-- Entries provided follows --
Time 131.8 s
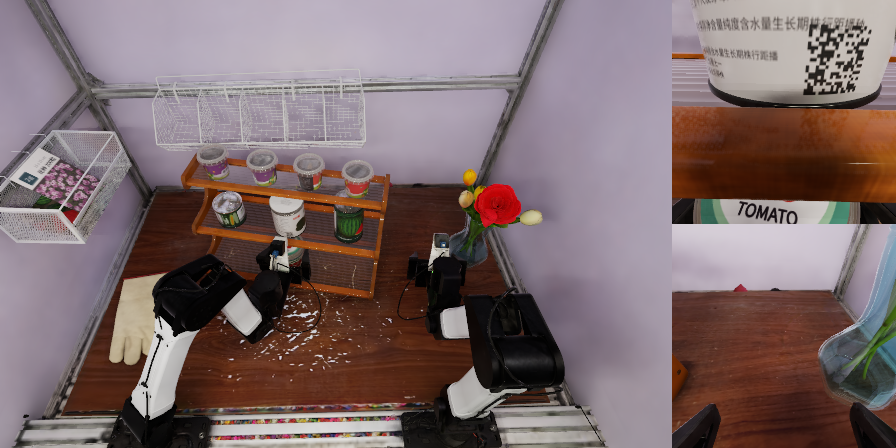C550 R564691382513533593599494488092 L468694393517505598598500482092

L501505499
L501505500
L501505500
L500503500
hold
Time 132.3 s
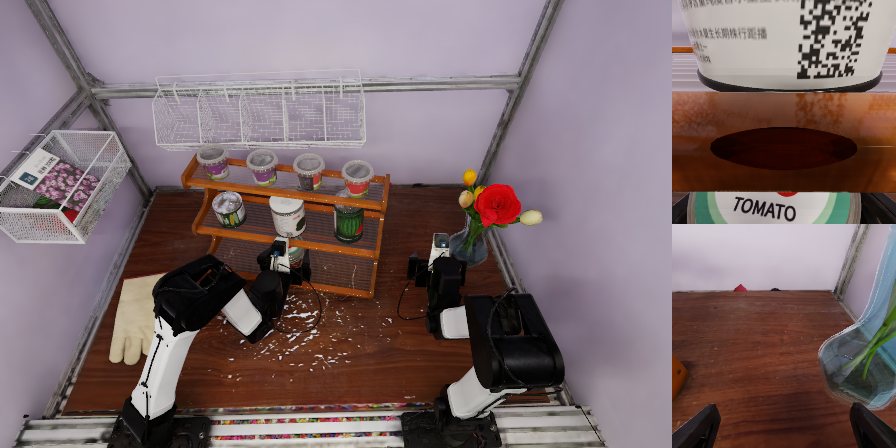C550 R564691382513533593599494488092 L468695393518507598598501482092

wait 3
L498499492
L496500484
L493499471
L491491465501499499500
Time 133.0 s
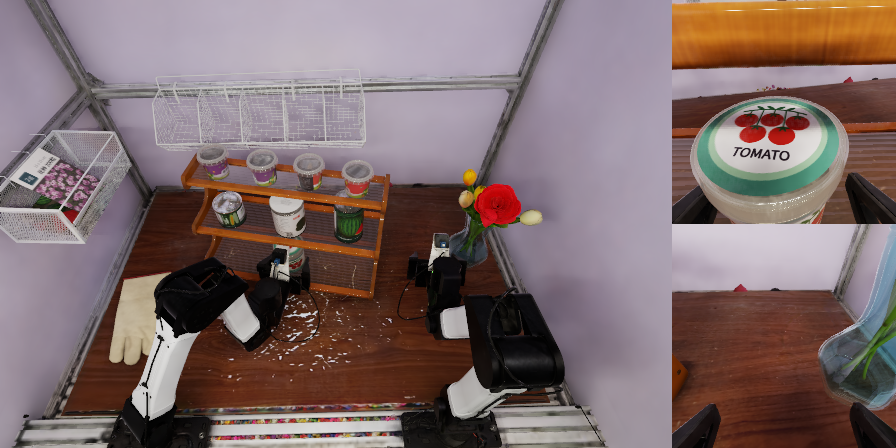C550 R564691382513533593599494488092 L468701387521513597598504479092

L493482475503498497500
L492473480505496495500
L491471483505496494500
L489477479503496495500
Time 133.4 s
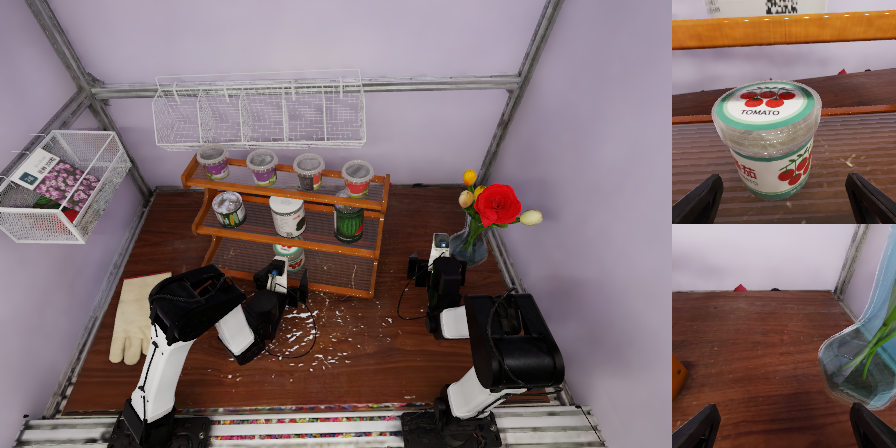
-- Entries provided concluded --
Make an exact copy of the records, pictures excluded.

Time 131.8 s
C550 R564691382513533593599494488092 L468694393517505598598500482092

L501505499
L501505500
L501505500
L500503500
hold
Time 132.3 s
C550 R564691382513533593599494488092 L468695393518507598598501482092

wait 3
L498499492
L496500484
L493499471
L491491465501499499500
Time 133.0 s
C550 R564691382513533593599494488092 L468701387521513597598504479092

L493482475503498497500
L492473480505496495500
L491471483505496494500
L489477479503496495500
Time 133.4 s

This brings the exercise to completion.